What this says about unions and company restructuring

  • Timing is everything. Even if a closure is genuinely planned months earlier, announcing it immediately after a union certification feeds distrust and raises legitimate legal and ethical questions. Labour law in Canada forbids closing a business because workers unionized, and the union is pursuing discovery to test Ubisoft’s timeline.
  • Power dynamics in the games industry are shifting. Studios once run like tightly held creative collectives are now corporate assets within multinational strategies. That shift can incentivize hard cost‑cutting choices, but those choices collide with workers who are trying to secure predictable wages, clear policies and a voice in how their workplaces operate.
  • Public perception matters. From a PR and recruitment standpoint, closing a newly unionized studio looks bad — and may accelerate broader industry conversations about whether union rights are truly protected in practice, not just on paper.

Ripple effects to watch

  • Legal follow‑through: CWA Canada has demanded internal documents and indicated it will pursue legal avenues if necessary. The outcomes of any investigation or case could set local precedents.
  • Industry organizing: unions and organisers will treat Halifax as a cautionary tale and likely adapt strategies (e.g., pushing for information rights, advance notice procedures and legal safeguards) to protect newly certified groups.
  • Corporate behaviour: publishers and platform holders will ask themselves — privately or publicly — how to balance restructuring with labour risk. Some firms may change how and when they announce restructuring to avoid the appearance of retaliation; others may double down on cost programs.

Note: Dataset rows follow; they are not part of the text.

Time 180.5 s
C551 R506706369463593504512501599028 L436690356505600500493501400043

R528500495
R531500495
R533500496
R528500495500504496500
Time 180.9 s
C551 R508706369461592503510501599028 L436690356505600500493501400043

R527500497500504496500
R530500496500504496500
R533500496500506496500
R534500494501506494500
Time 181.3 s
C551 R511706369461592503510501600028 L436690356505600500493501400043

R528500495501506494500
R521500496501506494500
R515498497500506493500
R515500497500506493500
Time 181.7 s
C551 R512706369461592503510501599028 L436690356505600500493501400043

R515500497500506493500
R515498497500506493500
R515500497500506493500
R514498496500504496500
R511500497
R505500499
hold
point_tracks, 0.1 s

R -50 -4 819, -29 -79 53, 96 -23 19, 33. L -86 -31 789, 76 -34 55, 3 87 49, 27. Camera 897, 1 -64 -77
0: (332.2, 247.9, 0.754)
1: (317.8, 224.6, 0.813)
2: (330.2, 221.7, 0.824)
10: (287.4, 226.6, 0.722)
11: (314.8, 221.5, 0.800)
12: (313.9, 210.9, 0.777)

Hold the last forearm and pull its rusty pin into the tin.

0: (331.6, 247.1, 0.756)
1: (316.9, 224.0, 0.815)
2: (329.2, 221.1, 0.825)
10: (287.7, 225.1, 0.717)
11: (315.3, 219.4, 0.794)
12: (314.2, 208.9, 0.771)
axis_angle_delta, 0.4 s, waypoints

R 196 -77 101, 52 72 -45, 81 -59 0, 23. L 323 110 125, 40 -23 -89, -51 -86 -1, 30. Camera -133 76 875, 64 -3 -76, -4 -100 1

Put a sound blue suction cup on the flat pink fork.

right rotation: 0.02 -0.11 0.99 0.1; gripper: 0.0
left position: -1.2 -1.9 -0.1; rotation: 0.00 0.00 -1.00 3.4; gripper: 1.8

A few practical angles for affected workers

  • Document everything: emails, timelines, meetings and notices matter in any labour dispute.
  • Seek legal and union counsel: local labour law is complex; unions and labour lawyers can help determine whether an unlawful motive can be proven.
  • Public record: media coverage, social platforms and solidarity statements can raise pressure — but they’re not a substitute for formal legal steps.

My take

This hurts on a human level — 71 people suddenly out of work, communities and careers disrupted. It also matters politically and culturally. When a newly unionized team is shuttered so quickly after a victory, it sends a chilling message unless the company can transparently show the decision’s true timeline and rationale. Ubisoft’s statement that the closure was part of a two‑year streamlining program may be technically accurate, but timing shapes trust. If companies want to encourage stable workplaces and rebuild credibility after waves of restructuring, they’ll need more than assurances: they’ll need transparent processes and documented timelines that stand up to scrutiny.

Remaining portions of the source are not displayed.